On Tue, Apr 17, 2018 at 05:37:46PM +0200, Petr Mladek wrote:
> On Mon 2018-04-16 14:04:25, Josh Poimboeuf wrote:
> > On Mon, Apr 16, 2018 at 04:58:11PM +0200, Petr Mladek wrote:
> > > On Wed 2018-04-11 10:48:52, Josh Poimboeuf wrote:
> > > > On Wed, Apr 11, 2018 at 04:17:11PM +0200, Petr Mladek wrote:
> > > > > Second, unrelated patches must never patch the same functions.
> > > > > Otherwise we would not be able to define which implementation
> > > > > should be used. This is especially important when a patch is
> > > > > removed and we need to fallback either to another patch or
> > > > > original code. Yes, it makes perfect sense. But it needs code
> > > > > that will check it, refuse loading the patch, ... It is not
> > > > > complicated. But it is rather additional code than
> > > > > simplification. I might make livepatching more safe
> > > > > but probably not simplify the code.
> > > >
> > > > We don't need to enforce that. The func stack can stay. If somebody
> > > > wants to patch the same function multiple times (without using
> > > > 'replace'), that's inadvisable, but it's also their business. They're
> > > > responsible for the tooling to ensure the patch stack order is sane.
> > >
> > >
> > > While it might make sense to ignore the patch stack (ordering) for
> > > the enable operation. Do we really want to ignore it when disabling
> > > a patch.
> > >
> > > By other words, do we want to allow disabling a patch that is in
> > > the middle of the stack, only partly in use? Does not this allow
> > > some other crazy scenarios? Is it really the user business?
> > > Will it make our life easier?
> >
> > If there's no longer a patch stack, then there's no concept of a middle.
> > We would expect the patches to be independent of one another, and so
> > disabling any of them independently would be harmless.
> >
> > If any of the patches share a func, and the user disables one in the
> > "middle", it's not our job to support that. The vendor / patch author
> > should prevent such cases from occurring with tooling, packaging,
> > documentation, etc. Or they can just use 'replace'.
> >
> > We can already have similar unexpected situations today. For example,
> > what if patch B is a cumulative superset of patch A, but the user
> > mistakenly loads patch A (without replace) *after* loading patch B?
> > Then some unforeseen craziness could ensue.
> >
> > We can't control all such scenarios (and that's ok), but we shouldn't
> > pretend that we support them.
>
> I recall some earlier discussion. The aim was to make livepatching
> more safe. AFAIK, it was more related to the helper tooling around,
> like "automatic" generation of the special relocation entries, ...
> Anyway, I feel that the above gets somehow against it.
>
> The patch stack does not solve everything. But it makes it harder
> to do wrong things.

It also makes it harder to do _right_ things. For example, disabling a
patch in the "middle" should be allowable if there are no patch
dependencies.

> > > This will not happen if we refuse to load non-replace patches
> > > that touch an already patches fucntion. Then the patch stack
> > > might become only implementation detail. It will not define
> > > the ordering any longer.
> >
> > I think this would only be a partial solution. Patches can have
> > implicit interdependencies, even if they don't patch the same function.
> > Also it doesn't solve the problem when patches are loaded in the wrong
> > order. We have to trust vendors and admins to do the right thing.
>
> I would still like to add this check if we remove the stack.
> Is it too restrictive? Maybe. But it would help to prevent
> creating some ugly mistakes. By other words, we will force
> people using proper cumulative patches instead of
> dangerous semi-cumulative Frankenstains.
>
> At least, it would reduce the number of scenarios that
> we might meet and eventually need to debug.
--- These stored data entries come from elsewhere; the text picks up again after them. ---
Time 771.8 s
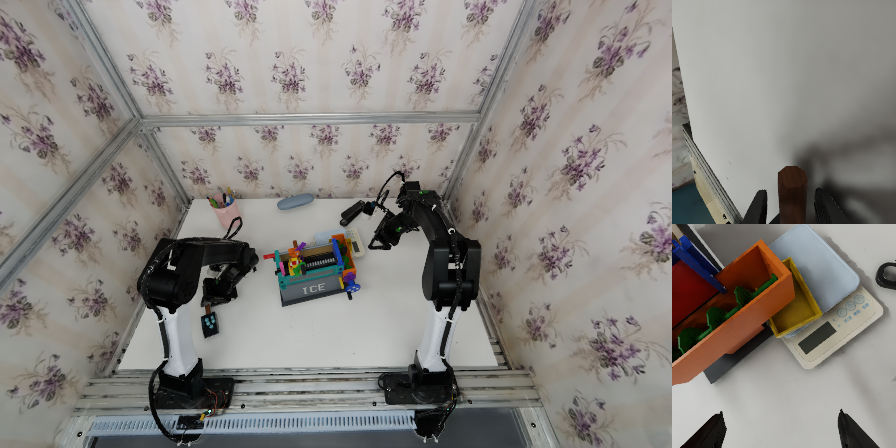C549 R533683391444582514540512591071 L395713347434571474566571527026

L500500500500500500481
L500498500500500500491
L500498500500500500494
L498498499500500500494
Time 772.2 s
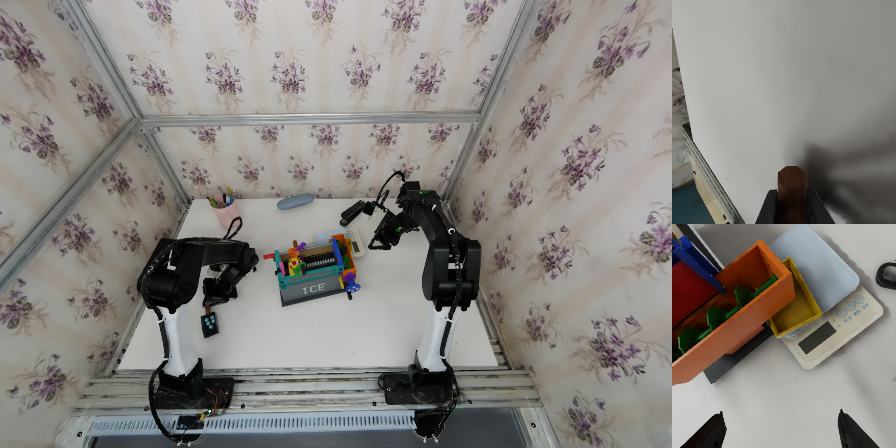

But the non-replace cumulative model can be perfectly safe, if the
packaging/tooling supports the right workflow.

I think we're talking about theoretical situations anyway. I'd rather
not add any code for theoretical problems.

If somebody reports a bug due to dangerous real world usage, then we can
decide how to handle it at that point -- though I suspect my response
will be "don't do that!"

> > > > > > > > > Another possibility would be to get rid of the enable/disable states.
> > > > > > > > > I mean that the patch will be automatically enabled during
> > > > > > > > > registration and removed during unregistration.
> > >
> > > OK. What about the following solution?
> > >
> > > + Enable patch directly from klp_register_patch()
> > > + Unregister the patch directly from klp_complete_transition()
> > > when the patch is disabled.
> > > + Put the module later when all sysfs entries are removed
> > > in klp_unregister_patch().
> > >
> > > As a result:
> > >
> > > + module_init() will need to call only klp_register_patch()
> > > + module_exit() will do nothing
> > > + the module can be removed only when it is not longer needed
> >
> > Sounds good to me.
>
> It should be consistent with sysfs interface, see below.
>
>
> > > Some other ideas:
> > >
> > > + rename /sys/kernel/livepatch/<patch>/enable -> unregister
> > > allow to write into /sys/kernel/livepatch/<patch>/transition
> > >
> > > + echo 1 >unregistrer to disable&unregister the patch
> > > + echo 0 >transition to revert the running transition
> >
> > Why not keep the existing sysfs interfaces? So
> >
> > echo 0 > enable
> >
> > would disable (and eventually unregister) the patch.
>
> First, it would be a bit inconsistent. The patch would be added by calling
> "register" function and removed by writing into "enabled" file.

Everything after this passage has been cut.